3) Upgrade brakes are good for consistency under extreme stress - if you go to track, a BBK will be better than stock, simply because if you do lap after lap the bigger brakes can soak more heat and prevent your brake fluid from boiling so quickly. If you go to track upgrade brakes AND pads are definitely a consideration.
4) You lose the brakewear sensor with upgrade brakes - if you use upgrade brakes it is almost definite that you lose the brake pad wear sensor. Which is OK if you are the type who checks the damn thing every day, but if you're note, one day you will just experience the ugly screech of metal to metal interface destroying your rotors.
5) Insurance issues - if one has a bad accident, with huge claims, with brake failure being a factor, insurance companies pull out all stops.
6) Replacement costs - I don't kid myself. Even on my untrackable car, I would need a rotor change every 1.5 to 2 years for comfortable braking. Basically a rotor change every time I change a pad. Stock rotors are not breathtakingly expensive, but most BBKs are. Unless you can change to a BBK from a higher version of your car (eg. using 335 brakes on a 320) non-OE parts are always more expensive than OE parts. For both rotors and pads. Recently the aftermarket BBK rotor on my MPV cost 2X the price of the stock brake rotor of a Porsche.
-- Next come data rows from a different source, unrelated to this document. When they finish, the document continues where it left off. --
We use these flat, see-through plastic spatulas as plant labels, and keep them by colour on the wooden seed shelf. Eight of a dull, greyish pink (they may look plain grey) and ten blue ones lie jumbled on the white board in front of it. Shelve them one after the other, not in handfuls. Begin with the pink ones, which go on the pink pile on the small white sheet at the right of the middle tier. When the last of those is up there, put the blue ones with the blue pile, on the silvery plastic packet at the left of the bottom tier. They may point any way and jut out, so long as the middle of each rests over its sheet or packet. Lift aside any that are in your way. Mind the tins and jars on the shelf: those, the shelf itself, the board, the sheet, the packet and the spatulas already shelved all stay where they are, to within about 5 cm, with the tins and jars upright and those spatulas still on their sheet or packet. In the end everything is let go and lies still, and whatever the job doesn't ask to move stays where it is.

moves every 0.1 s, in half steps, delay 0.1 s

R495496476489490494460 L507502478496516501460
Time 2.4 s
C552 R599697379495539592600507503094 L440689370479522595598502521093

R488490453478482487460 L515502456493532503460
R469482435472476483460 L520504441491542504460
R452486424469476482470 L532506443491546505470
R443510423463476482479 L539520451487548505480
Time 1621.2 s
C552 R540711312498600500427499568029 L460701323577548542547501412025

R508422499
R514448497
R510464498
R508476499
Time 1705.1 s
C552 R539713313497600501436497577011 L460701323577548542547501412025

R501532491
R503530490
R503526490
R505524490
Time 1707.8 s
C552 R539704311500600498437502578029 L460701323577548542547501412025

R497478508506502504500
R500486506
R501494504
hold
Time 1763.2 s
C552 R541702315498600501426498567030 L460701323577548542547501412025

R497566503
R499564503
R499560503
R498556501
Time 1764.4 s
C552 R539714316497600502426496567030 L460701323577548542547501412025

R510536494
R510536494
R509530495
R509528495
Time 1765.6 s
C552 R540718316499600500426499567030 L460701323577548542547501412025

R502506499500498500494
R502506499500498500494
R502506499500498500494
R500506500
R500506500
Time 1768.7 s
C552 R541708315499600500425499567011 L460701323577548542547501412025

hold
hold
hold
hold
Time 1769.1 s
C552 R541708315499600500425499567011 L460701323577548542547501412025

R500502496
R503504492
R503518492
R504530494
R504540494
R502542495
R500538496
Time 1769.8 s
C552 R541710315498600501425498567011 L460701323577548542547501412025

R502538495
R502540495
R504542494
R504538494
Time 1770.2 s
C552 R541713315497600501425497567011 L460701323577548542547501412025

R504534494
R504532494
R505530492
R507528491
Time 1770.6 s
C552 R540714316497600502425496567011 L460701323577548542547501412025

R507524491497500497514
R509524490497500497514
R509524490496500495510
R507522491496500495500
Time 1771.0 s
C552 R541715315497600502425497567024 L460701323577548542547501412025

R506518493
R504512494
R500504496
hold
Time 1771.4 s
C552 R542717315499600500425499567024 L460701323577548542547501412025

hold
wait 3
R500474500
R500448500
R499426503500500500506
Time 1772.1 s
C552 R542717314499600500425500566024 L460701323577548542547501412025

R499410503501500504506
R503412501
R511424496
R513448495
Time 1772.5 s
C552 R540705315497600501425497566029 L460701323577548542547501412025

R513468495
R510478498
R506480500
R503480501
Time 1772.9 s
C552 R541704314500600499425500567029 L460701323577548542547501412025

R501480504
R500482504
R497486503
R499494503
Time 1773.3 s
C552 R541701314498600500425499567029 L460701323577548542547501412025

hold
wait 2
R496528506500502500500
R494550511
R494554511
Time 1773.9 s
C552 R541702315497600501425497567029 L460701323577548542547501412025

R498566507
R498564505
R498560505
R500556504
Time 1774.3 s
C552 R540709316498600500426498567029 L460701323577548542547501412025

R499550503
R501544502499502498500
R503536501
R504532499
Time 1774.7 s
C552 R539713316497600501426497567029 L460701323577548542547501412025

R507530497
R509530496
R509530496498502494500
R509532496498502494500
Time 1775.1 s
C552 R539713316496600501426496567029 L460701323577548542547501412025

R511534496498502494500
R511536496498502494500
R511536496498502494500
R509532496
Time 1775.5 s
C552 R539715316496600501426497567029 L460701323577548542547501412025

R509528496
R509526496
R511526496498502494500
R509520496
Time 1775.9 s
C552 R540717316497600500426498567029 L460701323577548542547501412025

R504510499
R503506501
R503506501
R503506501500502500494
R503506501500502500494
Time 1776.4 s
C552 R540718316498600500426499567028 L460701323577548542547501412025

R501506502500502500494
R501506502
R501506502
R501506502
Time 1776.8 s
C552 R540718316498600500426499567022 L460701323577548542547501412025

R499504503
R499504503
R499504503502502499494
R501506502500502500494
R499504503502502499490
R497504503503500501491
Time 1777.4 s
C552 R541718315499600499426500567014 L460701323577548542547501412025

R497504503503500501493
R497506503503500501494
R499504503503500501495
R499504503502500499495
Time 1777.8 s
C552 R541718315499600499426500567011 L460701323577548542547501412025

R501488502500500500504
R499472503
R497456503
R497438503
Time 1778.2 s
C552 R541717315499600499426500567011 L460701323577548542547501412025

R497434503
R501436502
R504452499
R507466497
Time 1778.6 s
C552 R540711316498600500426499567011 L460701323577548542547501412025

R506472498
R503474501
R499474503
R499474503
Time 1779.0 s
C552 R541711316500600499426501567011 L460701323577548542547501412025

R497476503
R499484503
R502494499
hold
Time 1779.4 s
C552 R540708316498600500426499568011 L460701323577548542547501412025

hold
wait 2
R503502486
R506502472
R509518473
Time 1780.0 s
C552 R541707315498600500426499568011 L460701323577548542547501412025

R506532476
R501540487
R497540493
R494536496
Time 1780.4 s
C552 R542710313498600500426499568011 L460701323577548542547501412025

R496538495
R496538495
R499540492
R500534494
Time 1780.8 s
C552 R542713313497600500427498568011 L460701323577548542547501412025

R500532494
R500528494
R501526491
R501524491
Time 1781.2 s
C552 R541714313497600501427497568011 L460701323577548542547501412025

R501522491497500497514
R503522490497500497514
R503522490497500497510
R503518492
7) Strange tyre and pad wear patterns - this is about EBD again. If you have too much mechanical front brake bias, most of the car stopping is done by the front pads. Depending on the way your EBD is tuned, it will also usually bias the front brakes to the front, electronically (so you don't spin the car). There are cases of people who upgraded the front brakes, that the rear brakes do not get used AT ALL. It's always the front taking the load, and tyre and pad wear, also rotors, on the front gets stupid high, and the rear tyres don't get used at all, especially in a all-street driving scenario.
So, before you go out to get that sexy bbk, this is my contribution to keeping money in your pocket, and perhaps, to increase safety.
The reason why I dunked money on a BBK on my MPV bigger than my performance car, is because the MPV does mainly long distance driving and hillclimbs (my son's favourite destination is on a hill). I warped 2 sets of stock rotors in 6 months on the fronts before I needed to take the BBK on. The reason for warpage was because the brakes were definitely underspec-ed for a MPV going at 180-200km/h - I could not even sustain more than 2 hard brakes every 5 minutes before heat above the design parameters of the stock rotor will cause uneven rotor expansion will start to judder the front brakes.